Conclusion: Derivative Function

Therefore, the derivative function is \( f^{\prime}(x) = 2x - 3 \).

Key concepts

Limit Definition

The limit definition of a derivative is a foundational concept in calculus. It allows us to find the rate at which a function changes at any given point, otherwise known as the derivative. The derivative of a function \( f(x) \) at a specific point \( x \) is given by:

\[ f^{\prime}(x) = \lim_{t \to x} \frac{f(t) - f(x)}{t-x} \]

This formula captures the idea of the slope of the tangent line of the function at the point \( x \). The expression \( f(t) - f(x) \) represents the change in the function values, and \( t-x \) is the change in the inputs. The limit examines what happens to this ratio as \( t \) approaches \( x \). This approach is essential because it handles cases where a simple difference quotient would become undefined.

• The limit helps to "zoom in" on the point and find the instantaneous rate of change.
• Understanding and applying limit definition is crucial for finding derivatives in calculus.

Polynomial Function

A polynomial function is a mathematical expression involving sums and powers of variables with non-negative integer exponents. The general form of a polynomial is \( a_nx^n + a_{n-1}x^{n-1} + \, \ldots \, + a_1x + a_0 \), where \( a_n, a_{n-1}, \, \ldots \, , a_1, a_0 \) are constants, and \( n \) is a non-negative integer. In our original exercise, the function \( f(x) = x^2 - 3x \) is an example of a polynomial function.Polynomial functions have several characteristics:

• They are continuous and smooth curves.
• The degree of the polynomial determines its number of roots and the number of times it can cross the x-axis.
• They are easy to differentiate compared to other types of functions.

Understanding polynomial functions is important because they frequently appear in calculus problems, especially when applying the limit definition to find derivatives.

Simplifying Expressions

Simplifying expressions involves rewriting them in a more efficient or recognizable form.
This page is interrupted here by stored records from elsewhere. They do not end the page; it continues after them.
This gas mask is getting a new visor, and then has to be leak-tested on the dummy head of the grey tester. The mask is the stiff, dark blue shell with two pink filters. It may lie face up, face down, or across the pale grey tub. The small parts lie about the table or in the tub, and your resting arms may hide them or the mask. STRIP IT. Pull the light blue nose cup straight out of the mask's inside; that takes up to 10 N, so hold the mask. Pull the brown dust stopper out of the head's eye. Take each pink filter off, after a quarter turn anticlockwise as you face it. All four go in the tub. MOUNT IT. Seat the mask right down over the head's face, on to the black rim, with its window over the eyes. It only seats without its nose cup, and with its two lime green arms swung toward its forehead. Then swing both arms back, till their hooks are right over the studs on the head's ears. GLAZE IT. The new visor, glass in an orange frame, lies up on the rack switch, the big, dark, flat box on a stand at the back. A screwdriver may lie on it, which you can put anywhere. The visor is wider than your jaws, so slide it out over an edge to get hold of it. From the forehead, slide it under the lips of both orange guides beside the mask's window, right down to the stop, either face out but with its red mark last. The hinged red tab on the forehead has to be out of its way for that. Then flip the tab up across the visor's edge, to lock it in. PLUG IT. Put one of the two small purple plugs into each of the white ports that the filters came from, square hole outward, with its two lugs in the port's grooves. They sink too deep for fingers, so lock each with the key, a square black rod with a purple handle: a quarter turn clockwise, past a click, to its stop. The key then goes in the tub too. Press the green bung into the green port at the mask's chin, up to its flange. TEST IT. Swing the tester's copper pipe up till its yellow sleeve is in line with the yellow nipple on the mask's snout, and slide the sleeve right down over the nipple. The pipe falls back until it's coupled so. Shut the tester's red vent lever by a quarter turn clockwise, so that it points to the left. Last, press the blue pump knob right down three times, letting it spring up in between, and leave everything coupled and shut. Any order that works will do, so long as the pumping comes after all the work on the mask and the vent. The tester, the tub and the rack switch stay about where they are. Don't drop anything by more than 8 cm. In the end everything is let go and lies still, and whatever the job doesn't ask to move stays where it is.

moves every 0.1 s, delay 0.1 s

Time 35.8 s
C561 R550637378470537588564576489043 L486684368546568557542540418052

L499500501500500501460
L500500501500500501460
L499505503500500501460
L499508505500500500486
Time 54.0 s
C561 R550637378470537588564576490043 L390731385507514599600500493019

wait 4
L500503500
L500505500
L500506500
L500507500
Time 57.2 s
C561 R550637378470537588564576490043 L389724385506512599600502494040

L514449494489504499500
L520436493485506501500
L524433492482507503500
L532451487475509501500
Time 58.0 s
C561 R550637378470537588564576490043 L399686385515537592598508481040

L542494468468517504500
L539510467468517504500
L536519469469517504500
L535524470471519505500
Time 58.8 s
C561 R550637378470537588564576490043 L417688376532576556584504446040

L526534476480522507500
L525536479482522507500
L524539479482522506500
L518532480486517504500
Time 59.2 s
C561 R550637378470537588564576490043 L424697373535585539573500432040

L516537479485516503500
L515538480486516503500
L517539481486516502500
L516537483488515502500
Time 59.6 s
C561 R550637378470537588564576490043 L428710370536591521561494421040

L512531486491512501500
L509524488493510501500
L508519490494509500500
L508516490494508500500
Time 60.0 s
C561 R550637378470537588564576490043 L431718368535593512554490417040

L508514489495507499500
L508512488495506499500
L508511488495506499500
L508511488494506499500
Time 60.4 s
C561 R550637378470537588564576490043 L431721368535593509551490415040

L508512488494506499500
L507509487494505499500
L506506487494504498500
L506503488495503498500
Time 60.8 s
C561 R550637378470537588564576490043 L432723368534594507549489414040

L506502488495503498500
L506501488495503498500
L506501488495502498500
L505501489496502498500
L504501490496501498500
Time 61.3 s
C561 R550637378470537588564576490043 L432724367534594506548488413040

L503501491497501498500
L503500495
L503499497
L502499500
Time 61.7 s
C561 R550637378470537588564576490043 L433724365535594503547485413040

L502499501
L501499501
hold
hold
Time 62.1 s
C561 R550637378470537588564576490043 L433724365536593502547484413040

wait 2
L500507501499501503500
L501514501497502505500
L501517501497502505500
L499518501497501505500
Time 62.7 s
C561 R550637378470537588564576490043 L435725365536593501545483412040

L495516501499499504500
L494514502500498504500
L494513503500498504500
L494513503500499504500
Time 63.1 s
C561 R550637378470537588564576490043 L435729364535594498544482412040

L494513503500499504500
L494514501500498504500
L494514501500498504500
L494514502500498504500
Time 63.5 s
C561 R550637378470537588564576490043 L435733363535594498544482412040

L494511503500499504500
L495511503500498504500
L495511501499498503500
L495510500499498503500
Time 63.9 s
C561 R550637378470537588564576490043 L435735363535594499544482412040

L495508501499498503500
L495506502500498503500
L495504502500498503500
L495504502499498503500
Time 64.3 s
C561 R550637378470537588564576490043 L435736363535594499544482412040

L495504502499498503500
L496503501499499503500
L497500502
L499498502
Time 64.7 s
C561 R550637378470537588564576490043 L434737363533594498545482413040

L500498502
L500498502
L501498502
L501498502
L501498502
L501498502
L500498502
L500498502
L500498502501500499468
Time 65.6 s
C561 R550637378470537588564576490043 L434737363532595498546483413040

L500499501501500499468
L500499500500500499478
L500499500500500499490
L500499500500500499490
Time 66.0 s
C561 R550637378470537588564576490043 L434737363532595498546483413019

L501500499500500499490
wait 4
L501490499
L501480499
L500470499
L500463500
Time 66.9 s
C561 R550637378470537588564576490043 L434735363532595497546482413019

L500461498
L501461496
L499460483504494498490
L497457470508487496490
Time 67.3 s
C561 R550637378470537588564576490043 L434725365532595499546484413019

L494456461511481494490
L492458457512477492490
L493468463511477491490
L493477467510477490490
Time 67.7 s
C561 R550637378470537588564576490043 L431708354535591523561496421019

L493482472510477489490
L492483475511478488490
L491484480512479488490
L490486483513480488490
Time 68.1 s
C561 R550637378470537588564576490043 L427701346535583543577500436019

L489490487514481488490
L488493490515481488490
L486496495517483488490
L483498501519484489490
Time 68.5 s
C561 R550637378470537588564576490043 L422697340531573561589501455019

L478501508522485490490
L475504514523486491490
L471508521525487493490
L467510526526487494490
In calculus, simplifying expressions is an important skill that makes it easier to solve problems, especially when finding derivatives using the limit definition.In the given problem:

• We begin by expressing \((t^2 - 3t) - (x^2 - 3x)\).
• This simplifies first to \(t^2 - 3t - x^2 + 3x\) which can further be broken down to \((t^2 - x^2) + (-3t + 3x)\).

By breaking down the components, we make it easier to see how factoring can be applied, such as recognizing a difference of squares, which then leads to canceling of terms that make the limit solvable.

Factoring Expressions

Factoring expressions is a key technique in algebra and calculus that entails breaking down larger expressions into simpler, multiplied components. This is particularly useful when simplifying fractions or expressions in complex calculations.In our derivative calculation:

• The expression \( t^2 - x^2 \) was rewritten as \((t-x)(t+x)\) using the difference of squares.
• The terms combined as \((t-x)(t+x-3)\) by factoring out \(t-x\).

Factoring allows us to cancel out terms in the numerator and denominator, simplifying the limit process. Once terms are canceled, the expression's limit becomes straightforward, which is essential in deriving the derivative efficiently. Factoring helps avoid complexities and reduces the equation to a point where direct substitution is possible, allowing us to smoothly evaluate the limit and find the derivative.